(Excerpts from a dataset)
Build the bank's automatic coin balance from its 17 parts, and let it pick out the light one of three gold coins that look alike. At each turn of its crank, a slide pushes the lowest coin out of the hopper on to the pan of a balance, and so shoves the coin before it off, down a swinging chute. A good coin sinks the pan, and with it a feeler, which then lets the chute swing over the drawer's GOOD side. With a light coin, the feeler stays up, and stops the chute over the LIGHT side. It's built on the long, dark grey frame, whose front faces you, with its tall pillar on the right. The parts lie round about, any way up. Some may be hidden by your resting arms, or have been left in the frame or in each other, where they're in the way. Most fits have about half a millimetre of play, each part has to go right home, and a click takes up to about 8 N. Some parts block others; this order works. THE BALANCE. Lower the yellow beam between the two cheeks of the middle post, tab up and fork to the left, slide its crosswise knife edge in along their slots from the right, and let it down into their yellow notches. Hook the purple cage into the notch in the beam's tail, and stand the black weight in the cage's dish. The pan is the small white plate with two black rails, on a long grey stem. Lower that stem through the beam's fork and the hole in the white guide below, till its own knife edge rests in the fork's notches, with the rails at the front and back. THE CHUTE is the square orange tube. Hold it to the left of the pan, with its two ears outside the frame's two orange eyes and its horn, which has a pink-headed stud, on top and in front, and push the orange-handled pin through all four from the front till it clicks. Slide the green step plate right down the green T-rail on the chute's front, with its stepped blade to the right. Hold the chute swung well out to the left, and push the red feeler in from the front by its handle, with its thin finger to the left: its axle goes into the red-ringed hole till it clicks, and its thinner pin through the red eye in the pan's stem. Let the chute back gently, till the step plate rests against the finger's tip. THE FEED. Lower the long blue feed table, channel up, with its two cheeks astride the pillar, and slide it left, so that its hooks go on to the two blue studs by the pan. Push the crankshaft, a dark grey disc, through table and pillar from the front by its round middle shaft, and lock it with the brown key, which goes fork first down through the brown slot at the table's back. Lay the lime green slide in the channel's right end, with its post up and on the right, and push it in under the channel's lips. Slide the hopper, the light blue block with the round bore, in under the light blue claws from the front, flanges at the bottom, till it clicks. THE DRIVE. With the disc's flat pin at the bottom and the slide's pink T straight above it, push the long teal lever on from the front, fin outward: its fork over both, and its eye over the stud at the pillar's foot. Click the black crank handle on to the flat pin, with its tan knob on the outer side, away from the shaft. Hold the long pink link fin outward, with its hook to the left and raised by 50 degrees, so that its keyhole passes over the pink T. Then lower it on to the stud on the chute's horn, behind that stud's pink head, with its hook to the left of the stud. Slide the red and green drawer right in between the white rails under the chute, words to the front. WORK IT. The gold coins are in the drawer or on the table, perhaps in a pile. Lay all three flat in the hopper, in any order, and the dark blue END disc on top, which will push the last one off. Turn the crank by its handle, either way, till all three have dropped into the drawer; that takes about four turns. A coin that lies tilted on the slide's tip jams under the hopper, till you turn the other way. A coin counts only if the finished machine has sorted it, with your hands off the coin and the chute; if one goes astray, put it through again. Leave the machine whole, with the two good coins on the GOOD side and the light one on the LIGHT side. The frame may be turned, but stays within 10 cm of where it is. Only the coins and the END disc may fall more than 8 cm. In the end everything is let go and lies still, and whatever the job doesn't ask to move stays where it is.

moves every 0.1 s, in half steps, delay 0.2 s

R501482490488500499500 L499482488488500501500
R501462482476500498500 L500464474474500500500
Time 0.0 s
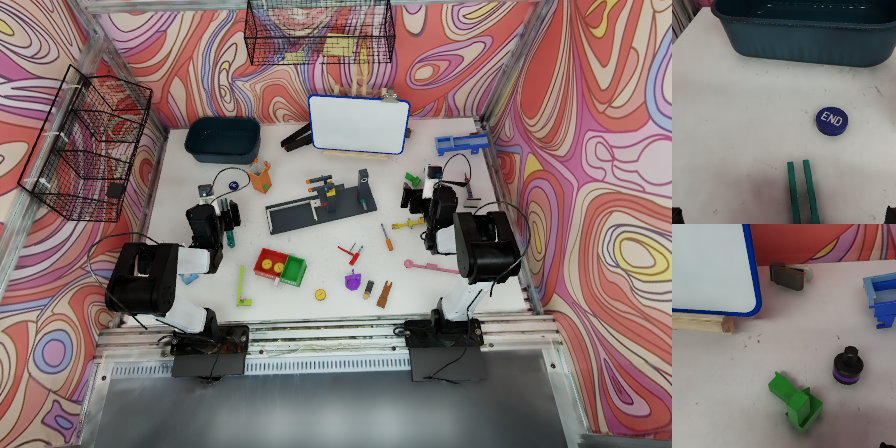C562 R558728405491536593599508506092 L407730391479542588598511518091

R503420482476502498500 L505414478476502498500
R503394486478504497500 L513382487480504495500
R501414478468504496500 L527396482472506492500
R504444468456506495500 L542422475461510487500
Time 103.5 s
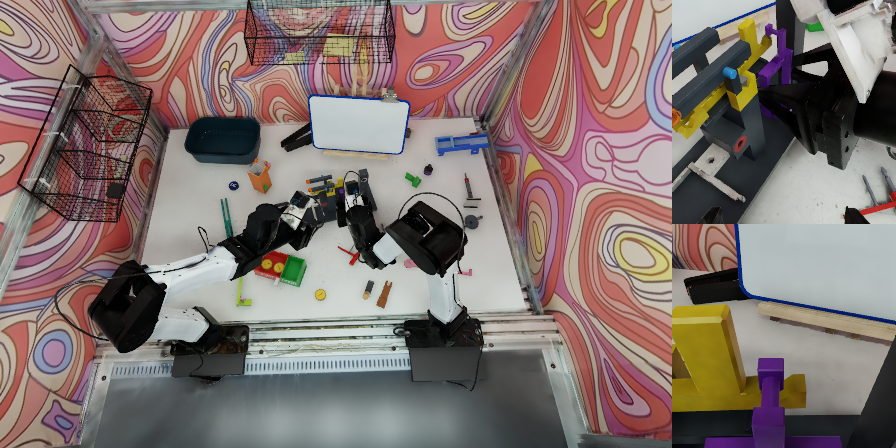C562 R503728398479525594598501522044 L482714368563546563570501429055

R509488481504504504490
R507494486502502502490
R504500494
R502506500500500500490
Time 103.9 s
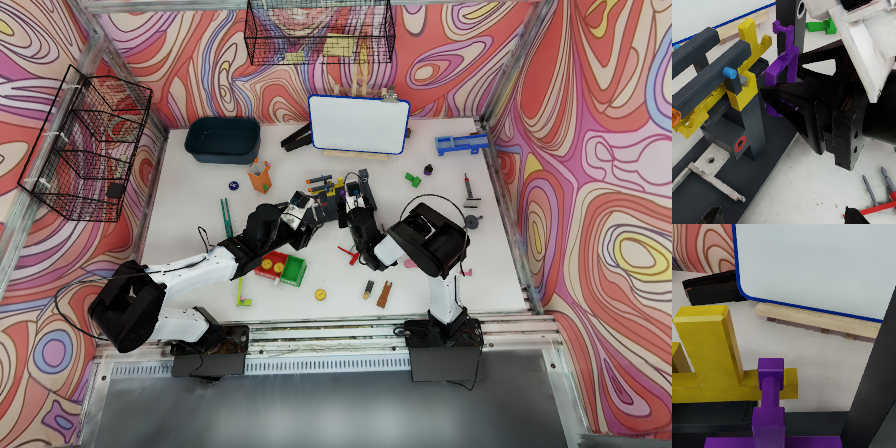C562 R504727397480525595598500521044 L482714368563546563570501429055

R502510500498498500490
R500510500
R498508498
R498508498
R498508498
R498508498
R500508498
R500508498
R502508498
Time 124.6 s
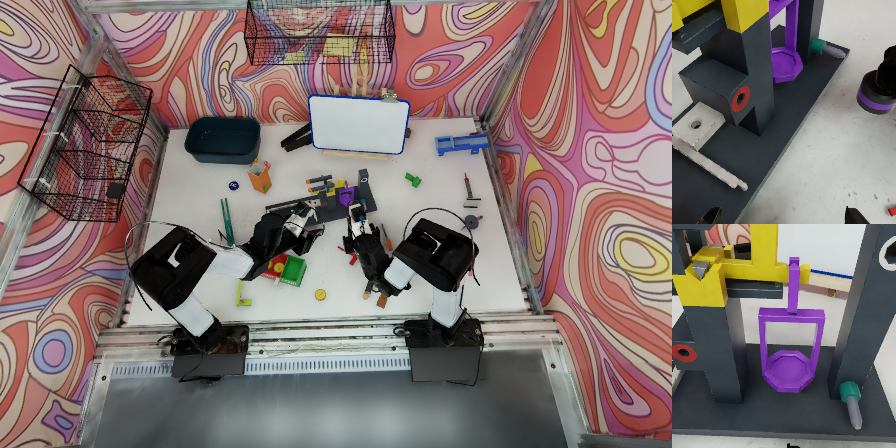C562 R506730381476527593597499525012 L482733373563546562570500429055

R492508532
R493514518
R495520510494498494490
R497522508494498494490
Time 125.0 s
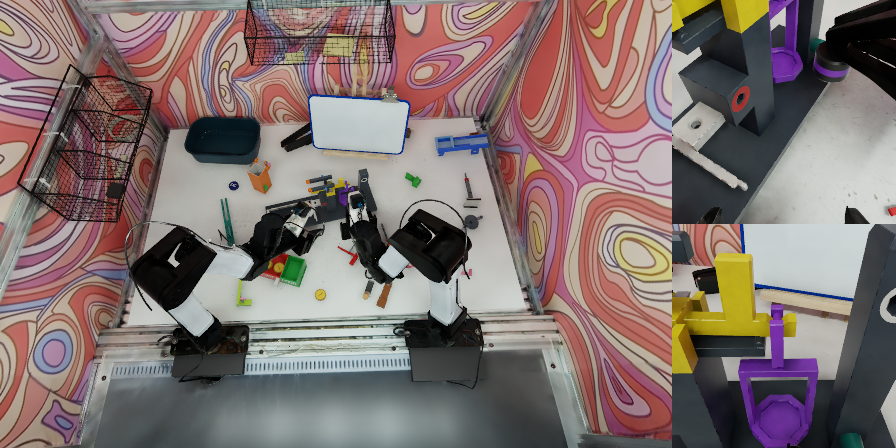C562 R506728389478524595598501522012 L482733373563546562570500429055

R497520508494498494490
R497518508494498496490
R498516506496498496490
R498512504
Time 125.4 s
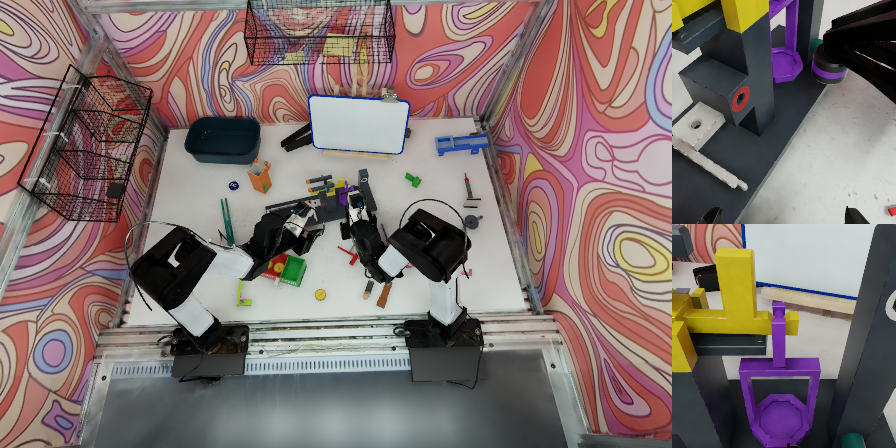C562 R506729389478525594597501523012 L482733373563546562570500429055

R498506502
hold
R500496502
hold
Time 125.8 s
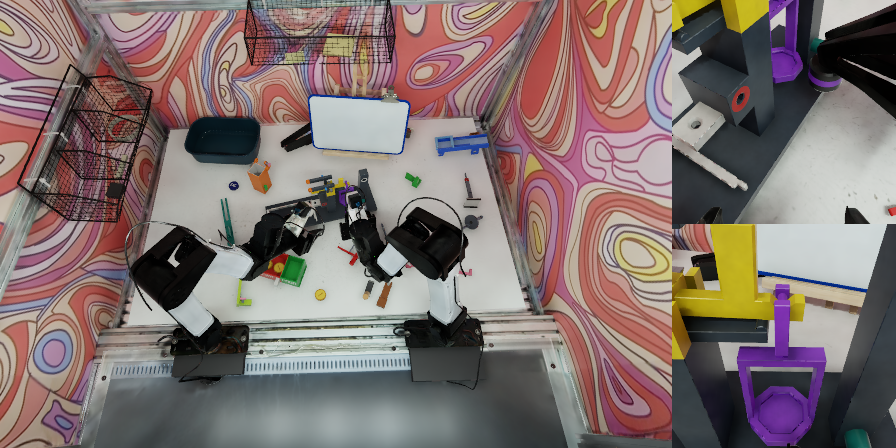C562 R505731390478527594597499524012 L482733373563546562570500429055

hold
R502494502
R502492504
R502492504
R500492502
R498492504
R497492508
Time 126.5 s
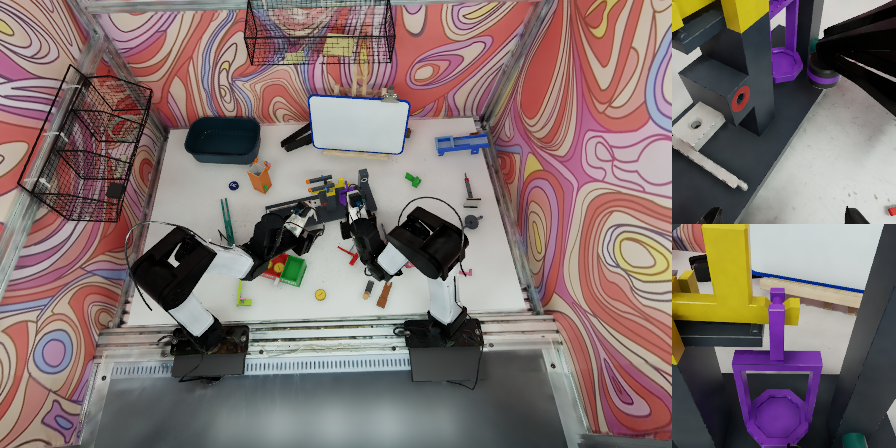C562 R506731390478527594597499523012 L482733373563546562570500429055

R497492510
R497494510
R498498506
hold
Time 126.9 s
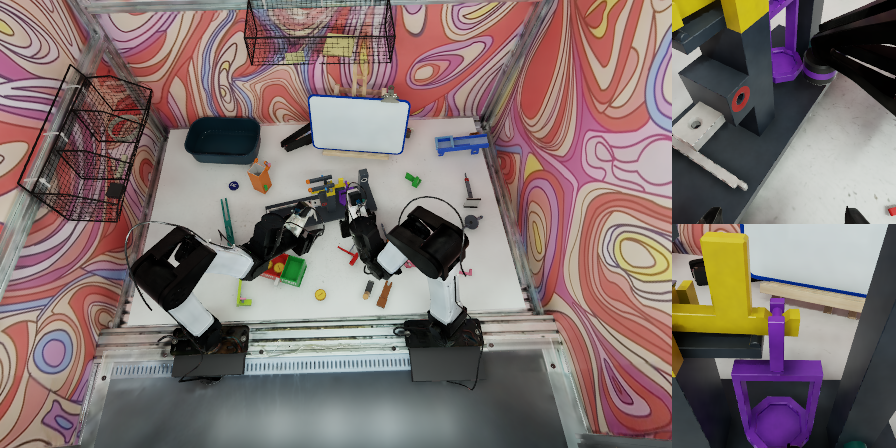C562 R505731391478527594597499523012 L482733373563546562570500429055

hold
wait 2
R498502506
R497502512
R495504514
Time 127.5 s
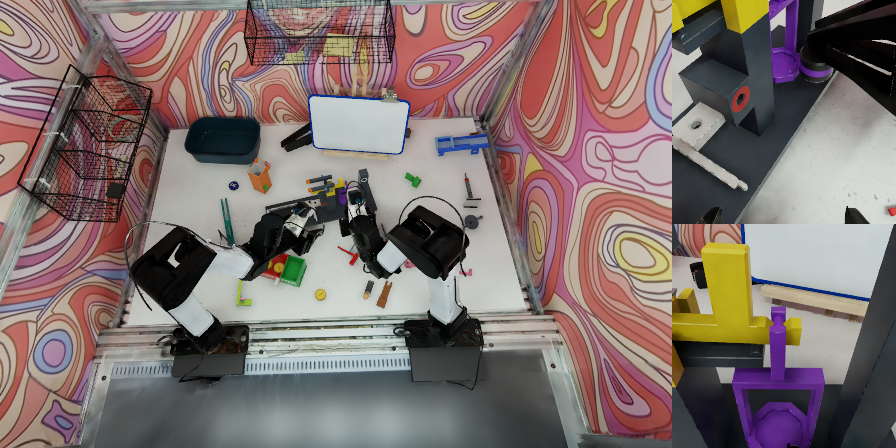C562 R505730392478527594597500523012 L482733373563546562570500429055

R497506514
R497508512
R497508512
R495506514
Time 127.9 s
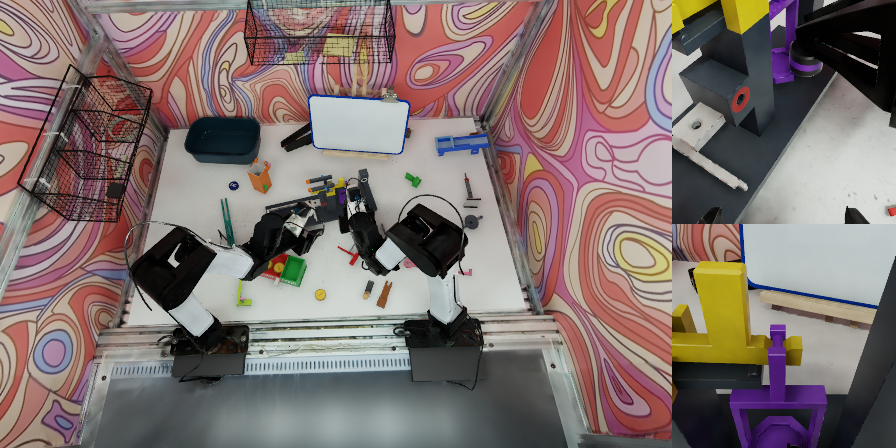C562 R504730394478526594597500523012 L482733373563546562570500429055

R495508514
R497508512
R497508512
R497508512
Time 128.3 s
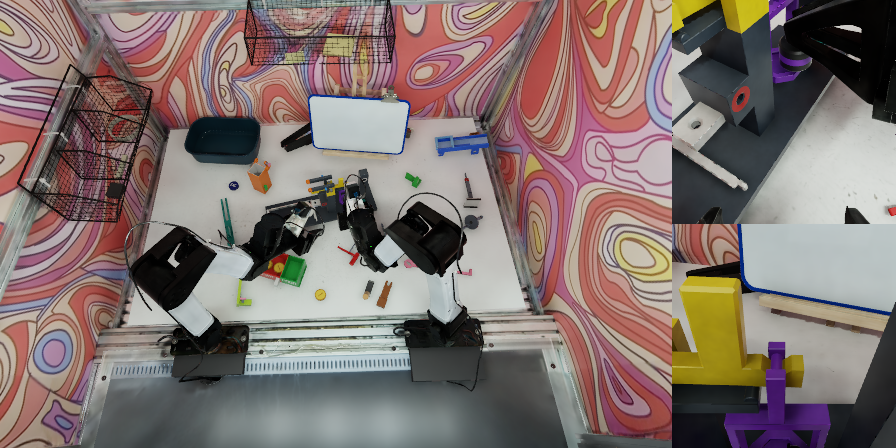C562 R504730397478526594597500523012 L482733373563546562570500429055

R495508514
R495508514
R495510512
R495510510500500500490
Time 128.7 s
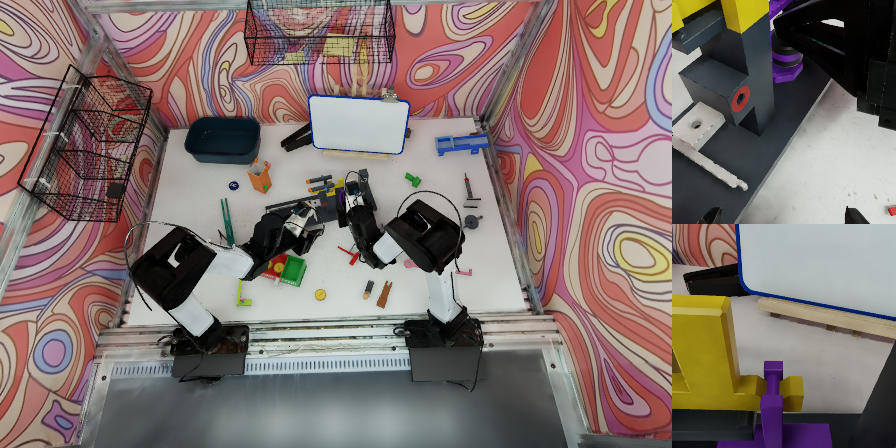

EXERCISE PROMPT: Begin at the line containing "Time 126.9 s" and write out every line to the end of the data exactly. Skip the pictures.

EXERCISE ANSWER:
Time 126.9 s
C562 R505731391478527594597499523012 L482733373563546562570500429055

hold
wait 2
R498502506
R497502512
R495504514
Time 127.5 s
C562 R505730392478527594597500523012 L482733373563546562570500429055

R497506514
R497508512
R497508512
R495506514
Time 127.9 s
C562 R504730394478526594597500523012 L482733373563546562570500429055

R495508514
R497508512
R497508512
R497508512
Time 128.3 s
C562 R504730397478526594597500523012 L482733373563546562570500429055

R495508514
R495508514
R495510512
R495510510500500500490
Time 128.7 s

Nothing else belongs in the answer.